The only principled and practical stance is to say Labour was right to call for a No vote to leaving the EU, with its inevitable corollary of losing access to the single market and ending free movement of British and continental workers. It was right to vote in the Commons against the Great Repeal Bill and it will continue to vote against all the processes, not only because this includes giving government the power to remove legislation favourable to Britain’s workers, but because it recognises that returning to an isolated UK dependent on the goodwill of Donald Trump and a Republican Congress, Xi Jinping or Narendra Modi, is a giant step backward for British workers.
For all the chauvinist bellowing of the Express the Mail, the Sun etc. life will teach the pragmatic British that leaving the EU was a reactionary utopia. It should say that Labour will stand in the election on a programme of reversing and ending the ridiculous tangle the Tories got us into and instead fight to re-enter the EU and campaign to change the reactionary aspects of EU law in combination with the our fellow workers in Europe.
In addition, as Corbyn has promised, Labour will pass legislation preventing British bosses from underpaying EU workers, giving them totally equal conditions to their British equivalents, and launching a massive economic and democratic rejuvenation programme for run-down old industrial areas that heavily voted for Brexit.
As the confusion and decline that even the prospect of Brexit brings, a party which has dared to tell the truth all along will reap the benefits in hugely increased public support and the Brexit criminals and opportunists will stand in the dock of public scorn.
But surely, the “pragmatic” Remainers in Labour will say, if Jeremy and John did this a number of Labour MPs (most of them virulent anti-Corbyn right wingers except for Denis Skinner) could will split away and ruin Labour’s chances of election victory? Apart from this being far from certain it would in any case be a consummation devoutly to be wished as far as people like Frank Field, Kate Hoey and John Mann are concerned. But, more important than that, it is better to know where we stand rather than have these people blackmail a Corbyn government.

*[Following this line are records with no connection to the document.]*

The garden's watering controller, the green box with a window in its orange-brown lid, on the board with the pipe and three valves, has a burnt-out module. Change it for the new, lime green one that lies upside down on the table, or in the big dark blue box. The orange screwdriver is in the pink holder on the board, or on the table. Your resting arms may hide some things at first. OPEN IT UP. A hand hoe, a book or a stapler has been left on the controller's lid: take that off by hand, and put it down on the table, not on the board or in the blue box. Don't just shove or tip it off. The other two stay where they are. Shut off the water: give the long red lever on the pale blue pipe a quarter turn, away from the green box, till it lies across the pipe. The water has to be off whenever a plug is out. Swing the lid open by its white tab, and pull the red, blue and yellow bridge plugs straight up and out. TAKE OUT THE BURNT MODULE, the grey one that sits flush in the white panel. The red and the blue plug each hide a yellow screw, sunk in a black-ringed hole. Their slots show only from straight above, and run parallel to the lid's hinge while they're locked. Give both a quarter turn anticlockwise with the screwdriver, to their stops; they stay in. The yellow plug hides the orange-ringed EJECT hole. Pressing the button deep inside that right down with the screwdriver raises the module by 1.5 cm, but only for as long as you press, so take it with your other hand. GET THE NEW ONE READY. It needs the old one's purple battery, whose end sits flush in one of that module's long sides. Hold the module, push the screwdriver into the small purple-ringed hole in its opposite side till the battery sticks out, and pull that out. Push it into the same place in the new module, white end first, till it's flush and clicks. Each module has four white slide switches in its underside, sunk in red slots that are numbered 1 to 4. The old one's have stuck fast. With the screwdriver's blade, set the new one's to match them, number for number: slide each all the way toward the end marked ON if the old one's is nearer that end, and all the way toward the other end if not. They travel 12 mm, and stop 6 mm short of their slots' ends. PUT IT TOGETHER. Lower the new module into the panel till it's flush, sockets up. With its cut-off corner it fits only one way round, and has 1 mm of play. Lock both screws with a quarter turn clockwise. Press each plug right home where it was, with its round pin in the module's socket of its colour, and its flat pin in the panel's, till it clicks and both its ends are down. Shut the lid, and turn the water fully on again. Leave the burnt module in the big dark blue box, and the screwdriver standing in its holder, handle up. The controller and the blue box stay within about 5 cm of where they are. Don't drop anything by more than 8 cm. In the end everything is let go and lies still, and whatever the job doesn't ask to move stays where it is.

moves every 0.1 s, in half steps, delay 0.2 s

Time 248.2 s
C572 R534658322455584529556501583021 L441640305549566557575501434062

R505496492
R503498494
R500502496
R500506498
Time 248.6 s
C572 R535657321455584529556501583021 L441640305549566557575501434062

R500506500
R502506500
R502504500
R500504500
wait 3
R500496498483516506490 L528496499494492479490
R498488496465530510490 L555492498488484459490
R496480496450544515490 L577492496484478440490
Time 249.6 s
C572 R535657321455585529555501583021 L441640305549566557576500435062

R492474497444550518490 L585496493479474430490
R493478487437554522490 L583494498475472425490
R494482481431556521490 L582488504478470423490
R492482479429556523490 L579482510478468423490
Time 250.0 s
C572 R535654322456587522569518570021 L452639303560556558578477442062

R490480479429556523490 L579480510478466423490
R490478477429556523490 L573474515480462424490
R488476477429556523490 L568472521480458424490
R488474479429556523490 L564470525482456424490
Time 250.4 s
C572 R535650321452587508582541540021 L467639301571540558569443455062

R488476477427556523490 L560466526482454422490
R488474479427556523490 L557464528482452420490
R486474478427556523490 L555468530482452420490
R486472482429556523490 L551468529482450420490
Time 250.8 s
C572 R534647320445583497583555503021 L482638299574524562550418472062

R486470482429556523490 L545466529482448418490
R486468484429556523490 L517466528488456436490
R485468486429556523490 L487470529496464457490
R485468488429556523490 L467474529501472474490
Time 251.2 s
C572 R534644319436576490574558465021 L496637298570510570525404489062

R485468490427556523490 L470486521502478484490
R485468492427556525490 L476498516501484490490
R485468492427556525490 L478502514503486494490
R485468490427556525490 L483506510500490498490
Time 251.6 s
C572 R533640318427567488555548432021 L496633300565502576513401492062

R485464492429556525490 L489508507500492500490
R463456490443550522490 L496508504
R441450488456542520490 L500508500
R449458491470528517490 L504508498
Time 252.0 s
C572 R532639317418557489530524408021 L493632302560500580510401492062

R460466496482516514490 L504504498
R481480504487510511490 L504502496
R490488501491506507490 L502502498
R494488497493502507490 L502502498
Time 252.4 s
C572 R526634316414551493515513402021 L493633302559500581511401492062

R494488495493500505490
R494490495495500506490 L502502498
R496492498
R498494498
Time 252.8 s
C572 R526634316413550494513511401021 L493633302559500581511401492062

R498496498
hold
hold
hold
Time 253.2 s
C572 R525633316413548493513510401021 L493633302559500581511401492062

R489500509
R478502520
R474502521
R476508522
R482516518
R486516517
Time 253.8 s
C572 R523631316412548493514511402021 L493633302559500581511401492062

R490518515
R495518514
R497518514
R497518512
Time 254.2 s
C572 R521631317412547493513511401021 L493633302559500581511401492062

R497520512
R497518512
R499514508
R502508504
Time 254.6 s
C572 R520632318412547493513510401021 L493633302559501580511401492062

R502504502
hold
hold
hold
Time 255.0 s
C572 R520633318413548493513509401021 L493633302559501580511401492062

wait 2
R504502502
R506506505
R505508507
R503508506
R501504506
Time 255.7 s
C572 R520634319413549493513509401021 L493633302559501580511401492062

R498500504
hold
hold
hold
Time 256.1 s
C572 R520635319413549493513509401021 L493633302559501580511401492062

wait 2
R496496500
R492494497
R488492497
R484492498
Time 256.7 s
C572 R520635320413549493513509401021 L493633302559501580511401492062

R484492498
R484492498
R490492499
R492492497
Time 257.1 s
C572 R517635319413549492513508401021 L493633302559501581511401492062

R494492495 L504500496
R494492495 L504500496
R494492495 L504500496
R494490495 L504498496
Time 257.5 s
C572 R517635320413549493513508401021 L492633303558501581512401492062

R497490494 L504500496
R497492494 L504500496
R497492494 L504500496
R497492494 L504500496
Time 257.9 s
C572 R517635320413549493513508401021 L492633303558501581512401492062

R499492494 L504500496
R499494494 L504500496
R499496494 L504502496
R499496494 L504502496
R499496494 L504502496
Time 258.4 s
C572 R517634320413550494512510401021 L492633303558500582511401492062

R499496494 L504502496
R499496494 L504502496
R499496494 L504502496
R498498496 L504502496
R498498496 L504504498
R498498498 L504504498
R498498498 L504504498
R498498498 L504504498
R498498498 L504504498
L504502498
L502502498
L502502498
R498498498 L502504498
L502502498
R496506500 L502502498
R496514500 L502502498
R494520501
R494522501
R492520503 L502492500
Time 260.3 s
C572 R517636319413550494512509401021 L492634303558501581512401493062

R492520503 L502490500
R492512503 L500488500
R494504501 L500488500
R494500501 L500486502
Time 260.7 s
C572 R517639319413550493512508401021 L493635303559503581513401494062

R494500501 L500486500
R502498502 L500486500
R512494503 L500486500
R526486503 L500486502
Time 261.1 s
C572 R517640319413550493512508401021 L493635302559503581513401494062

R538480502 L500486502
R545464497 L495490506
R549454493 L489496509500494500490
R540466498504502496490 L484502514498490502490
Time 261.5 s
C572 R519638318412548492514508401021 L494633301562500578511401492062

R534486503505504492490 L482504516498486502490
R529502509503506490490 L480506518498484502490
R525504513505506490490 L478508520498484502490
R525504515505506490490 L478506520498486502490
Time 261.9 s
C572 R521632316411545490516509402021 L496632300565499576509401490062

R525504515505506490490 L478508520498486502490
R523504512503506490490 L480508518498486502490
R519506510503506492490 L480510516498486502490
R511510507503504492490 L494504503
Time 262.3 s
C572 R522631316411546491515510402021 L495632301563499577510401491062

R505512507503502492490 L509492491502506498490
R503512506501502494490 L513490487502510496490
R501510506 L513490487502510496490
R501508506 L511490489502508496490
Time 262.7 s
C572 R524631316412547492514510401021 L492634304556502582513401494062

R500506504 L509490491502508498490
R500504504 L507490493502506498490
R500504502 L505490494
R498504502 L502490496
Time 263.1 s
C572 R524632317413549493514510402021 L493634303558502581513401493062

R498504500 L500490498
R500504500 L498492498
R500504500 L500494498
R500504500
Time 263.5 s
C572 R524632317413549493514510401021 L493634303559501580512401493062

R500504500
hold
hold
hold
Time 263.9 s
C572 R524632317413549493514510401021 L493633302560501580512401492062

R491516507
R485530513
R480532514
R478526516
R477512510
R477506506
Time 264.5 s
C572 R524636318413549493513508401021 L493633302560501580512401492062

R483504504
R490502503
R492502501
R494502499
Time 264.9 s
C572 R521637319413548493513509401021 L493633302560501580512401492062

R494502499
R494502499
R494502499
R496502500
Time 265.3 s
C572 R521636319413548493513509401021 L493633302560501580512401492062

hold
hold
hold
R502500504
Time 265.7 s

Last but not least, another major criticism of Labour’s position on Brexit is that it has not been discussed or debated democratically in the branches, the affiliated unions, and at a Labour Conference. The shadow cabinet members and indeed all the MPs can of course be important participants in the debate in their own constituencies. Such a debate was possible over the past eighteen months and indeed is still possible today. To the snarling dogs of the yellow press we should reply “this is what democracy looks like”. And the people would believe us.